Do you ever have weeks where you are constantly chasing your tail and not managing to accomplish anything? This has been my life in lockdown week, a battle of spinning plates in an attempt to keep on top of things or catch up on things that I haven’t achieved. Although as I sit down to share with you another life in lockdown diary, there are still so many things left for me to complete.
As busy as life is, as full as my to-do list is and as random as my work schedule is there are sacred times in my week that I’m not willing to give up. Coming from someone who has previously worked tirelessly to the point of exhaustion (and almost breakdown) I know that I can’t continue like that long term. So I made myself a promise that my evening and for the most part my weekends too would be set aside free from work.
Whilst I can’t control my work shifts, I can control my urge to check emails, social media and the completion of blog tasks only during the day. Initially, the thought of having emails unanswered or not actioned sent me into a tizzy but if my blog were a standard 9-5 affair for an employer, I wouldn’t be expected to work long into the evenings and throughout the weekends – so I’m not.

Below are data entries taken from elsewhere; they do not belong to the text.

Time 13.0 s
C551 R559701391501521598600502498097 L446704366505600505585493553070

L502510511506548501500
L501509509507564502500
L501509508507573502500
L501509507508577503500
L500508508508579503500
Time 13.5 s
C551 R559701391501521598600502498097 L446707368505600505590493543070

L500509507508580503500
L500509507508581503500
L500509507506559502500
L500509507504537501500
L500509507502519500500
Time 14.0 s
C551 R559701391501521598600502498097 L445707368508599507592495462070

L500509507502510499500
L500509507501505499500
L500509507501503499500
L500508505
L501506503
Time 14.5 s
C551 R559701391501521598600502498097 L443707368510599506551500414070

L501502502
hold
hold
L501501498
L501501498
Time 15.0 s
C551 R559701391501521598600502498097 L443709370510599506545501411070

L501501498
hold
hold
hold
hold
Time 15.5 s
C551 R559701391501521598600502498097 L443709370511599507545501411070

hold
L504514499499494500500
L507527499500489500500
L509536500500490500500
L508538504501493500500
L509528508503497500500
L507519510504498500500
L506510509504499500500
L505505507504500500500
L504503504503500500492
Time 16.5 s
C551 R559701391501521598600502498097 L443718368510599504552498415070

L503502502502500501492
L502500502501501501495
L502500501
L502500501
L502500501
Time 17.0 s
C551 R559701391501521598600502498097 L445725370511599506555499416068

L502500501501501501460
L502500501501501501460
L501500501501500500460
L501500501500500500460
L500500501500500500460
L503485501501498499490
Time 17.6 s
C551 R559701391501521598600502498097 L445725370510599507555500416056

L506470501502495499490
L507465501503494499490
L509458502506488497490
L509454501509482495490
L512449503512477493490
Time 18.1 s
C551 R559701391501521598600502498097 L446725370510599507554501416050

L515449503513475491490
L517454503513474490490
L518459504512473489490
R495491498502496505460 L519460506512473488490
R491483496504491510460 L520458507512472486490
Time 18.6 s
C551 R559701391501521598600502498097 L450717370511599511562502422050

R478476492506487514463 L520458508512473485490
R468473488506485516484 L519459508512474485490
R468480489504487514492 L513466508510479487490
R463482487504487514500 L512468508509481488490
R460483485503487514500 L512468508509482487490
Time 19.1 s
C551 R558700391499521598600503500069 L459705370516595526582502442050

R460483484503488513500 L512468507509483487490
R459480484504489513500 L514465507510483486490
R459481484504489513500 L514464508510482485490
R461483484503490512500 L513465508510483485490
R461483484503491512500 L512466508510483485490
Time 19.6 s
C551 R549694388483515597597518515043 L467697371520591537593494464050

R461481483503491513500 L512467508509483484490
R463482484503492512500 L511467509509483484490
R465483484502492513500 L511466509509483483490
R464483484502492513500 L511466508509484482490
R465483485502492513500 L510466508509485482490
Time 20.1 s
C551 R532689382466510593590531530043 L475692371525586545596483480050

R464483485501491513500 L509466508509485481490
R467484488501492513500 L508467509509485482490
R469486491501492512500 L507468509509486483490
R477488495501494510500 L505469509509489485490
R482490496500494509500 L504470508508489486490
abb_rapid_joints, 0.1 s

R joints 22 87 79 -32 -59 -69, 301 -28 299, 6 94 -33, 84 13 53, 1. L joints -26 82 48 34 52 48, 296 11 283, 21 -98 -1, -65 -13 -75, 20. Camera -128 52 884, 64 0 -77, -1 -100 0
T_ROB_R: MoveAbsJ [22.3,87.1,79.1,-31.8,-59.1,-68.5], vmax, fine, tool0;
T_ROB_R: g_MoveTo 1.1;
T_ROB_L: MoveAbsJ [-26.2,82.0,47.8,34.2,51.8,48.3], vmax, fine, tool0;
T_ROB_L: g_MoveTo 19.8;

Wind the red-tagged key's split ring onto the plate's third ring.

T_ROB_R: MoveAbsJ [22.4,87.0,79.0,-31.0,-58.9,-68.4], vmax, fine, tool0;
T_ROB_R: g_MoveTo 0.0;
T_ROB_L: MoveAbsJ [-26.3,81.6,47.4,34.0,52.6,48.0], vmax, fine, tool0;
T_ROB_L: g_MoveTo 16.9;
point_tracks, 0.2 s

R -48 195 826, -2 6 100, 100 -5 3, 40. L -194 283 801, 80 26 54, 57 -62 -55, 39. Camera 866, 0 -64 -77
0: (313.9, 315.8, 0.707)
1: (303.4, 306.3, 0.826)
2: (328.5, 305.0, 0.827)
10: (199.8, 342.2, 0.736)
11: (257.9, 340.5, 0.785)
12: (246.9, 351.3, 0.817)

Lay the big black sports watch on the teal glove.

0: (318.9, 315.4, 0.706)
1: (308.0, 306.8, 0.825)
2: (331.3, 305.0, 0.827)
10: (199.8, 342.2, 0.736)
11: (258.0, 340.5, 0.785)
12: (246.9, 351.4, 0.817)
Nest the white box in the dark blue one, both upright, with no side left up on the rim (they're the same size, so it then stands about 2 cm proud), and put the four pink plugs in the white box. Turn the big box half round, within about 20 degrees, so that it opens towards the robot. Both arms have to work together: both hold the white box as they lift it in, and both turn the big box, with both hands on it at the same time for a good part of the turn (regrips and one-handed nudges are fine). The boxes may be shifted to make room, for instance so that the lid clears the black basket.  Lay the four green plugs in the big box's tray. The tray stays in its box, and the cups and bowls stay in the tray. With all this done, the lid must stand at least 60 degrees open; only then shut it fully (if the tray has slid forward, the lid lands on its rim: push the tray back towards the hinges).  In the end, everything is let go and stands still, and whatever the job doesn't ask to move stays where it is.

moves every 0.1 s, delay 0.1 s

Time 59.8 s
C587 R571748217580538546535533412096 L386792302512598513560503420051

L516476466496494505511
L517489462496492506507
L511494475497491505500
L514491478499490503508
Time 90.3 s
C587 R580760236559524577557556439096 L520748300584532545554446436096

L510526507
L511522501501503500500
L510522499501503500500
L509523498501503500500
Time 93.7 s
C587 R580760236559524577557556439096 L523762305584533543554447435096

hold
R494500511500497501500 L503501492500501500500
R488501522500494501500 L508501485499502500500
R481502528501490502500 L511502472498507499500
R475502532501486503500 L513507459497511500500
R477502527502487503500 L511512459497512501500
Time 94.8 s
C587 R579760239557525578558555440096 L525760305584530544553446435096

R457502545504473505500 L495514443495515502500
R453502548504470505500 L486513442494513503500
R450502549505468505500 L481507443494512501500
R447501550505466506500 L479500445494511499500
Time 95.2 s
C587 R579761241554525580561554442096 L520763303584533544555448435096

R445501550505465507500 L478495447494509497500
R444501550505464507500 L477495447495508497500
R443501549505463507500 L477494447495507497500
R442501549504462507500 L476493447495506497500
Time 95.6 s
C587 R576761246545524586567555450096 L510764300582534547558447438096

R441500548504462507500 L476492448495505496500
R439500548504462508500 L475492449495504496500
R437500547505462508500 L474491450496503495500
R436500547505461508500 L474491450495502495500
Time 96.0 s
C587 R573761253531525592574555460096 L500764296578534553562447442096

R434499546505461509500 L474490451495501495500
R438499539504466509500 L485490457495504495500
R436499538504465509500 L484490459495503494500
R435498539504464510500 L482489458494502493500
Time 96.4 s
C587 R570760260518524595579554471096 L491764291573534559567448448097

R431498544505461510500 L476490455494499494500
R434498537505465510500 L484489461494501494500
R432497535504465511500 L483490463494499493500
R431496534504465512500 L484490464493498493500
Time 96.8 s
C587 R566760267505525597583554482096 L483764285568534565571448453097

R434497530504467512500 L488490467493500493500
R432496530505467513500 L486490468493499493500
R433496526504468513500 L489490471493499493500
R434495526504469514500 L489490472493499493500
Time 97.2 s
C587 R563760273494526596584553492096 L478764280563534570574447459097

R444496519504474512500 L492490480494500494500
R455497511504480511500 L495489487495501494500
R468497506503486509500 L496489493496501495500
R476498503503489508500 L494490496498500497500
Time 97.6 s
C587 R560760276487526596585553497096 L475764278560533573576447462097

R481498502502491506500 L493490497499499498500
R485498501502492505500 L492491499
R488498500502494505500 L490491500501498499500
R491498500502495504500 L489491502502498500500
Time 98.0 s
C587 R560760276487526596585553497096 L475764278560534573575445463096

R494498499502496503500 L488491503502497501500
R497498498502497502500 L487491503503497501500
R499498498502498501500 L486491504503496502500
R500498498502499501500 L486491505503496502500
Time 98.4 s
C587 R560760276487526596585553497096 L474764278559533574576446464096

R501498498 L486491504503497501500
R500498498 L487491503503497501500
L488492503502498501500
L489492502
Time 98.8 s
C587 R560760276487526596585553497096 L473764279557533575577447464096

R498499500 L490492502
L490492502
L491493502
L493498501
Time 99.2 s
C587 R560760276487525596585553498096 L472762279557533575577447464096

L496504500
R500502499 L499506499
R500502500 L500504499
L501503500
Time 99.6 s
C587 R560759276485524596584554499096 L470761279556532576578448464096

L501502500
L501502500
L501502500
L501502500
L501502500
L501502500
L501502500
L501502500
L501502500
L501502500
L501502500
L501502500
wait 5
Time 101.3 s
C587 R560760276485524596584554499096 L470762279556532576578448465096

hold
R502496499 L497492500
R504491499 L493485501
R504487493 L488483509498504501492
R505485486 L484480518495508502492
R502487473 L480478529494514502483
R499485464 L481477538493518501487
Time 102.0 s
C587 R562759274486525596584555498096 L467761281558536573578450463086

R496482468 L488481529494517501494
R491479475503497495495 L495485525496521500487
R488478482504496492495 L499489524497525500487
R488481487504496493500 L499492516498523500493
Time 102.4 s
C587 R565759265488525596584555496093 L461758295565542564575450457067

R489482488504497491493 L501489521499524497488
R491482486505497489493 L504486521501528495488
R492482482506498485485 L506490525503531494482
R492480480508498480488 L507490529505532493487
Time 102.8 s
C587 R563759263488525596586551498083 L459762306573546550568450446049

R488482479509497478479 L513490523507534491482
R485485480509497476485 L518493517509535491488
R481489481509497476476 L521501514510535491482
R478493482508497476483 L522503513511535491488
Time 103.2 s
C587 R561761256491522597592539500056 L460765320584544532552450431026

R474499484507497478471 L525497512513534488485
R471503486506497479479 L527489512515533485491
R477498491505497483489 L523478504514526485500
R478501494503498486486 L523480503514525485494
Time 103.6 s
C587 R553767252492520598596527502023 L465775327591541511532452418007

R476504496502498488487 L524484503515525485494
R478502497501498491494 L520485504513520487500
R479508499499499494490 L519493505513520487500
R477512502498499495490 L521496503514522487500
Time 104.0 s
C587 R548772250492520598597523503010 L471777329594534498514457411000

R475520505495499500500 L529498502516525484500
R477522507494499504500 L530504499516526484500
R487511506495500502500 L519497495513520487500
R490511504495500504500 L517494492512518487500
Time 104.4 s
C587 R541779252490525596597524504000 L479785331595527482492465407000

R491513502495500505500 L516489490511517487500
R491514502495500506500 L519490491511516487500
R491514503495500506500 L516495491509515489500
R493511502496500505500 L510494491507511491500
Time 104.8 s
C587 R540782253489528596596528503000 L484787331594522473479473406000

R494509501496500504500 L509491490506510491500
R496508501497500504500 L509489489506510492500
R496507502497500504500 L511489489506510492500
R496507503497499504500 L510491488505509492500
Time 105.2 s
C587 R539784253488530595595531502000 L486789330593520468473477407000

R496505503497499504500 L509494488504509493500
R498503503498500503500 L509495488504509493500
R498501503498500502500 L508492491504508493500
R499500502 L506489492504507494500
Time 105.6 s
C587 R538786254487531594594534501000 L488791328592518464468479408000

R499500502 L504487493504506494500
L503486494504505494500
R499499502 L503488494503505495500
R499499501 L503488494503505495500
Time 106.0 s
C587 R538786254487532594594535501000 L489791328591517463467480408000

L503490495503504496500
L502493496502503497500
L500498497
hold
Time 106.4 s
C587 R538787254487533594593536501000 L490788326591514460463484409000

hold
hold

Am I being selfish? Quite possibly, but it is what my wellbeing and work/life balance needs.
Captain Sir Tom Moore
The sad news that Captain Sir Tom Moore had passed away this week filtered through whilst I was at work. A remarkable man who gave so much to this country in a variety of different ways. He leaves behind an amazing legacy and his family and all who knew him should be incredibly proud.
It’s funny to see how people observe the Coronavirus guidelines in their everyday lives. Ensuring that they stand two metres apart as the queue to get into the supermarket. Yet as soon as they cross the threshold all bets are off and social distancing is a distant memory. The somewhat familiar sights of pushing past others to get down an aisle to the reaching over to grab products in front of others including supermarket workers who are exposed to this throughout their shifts.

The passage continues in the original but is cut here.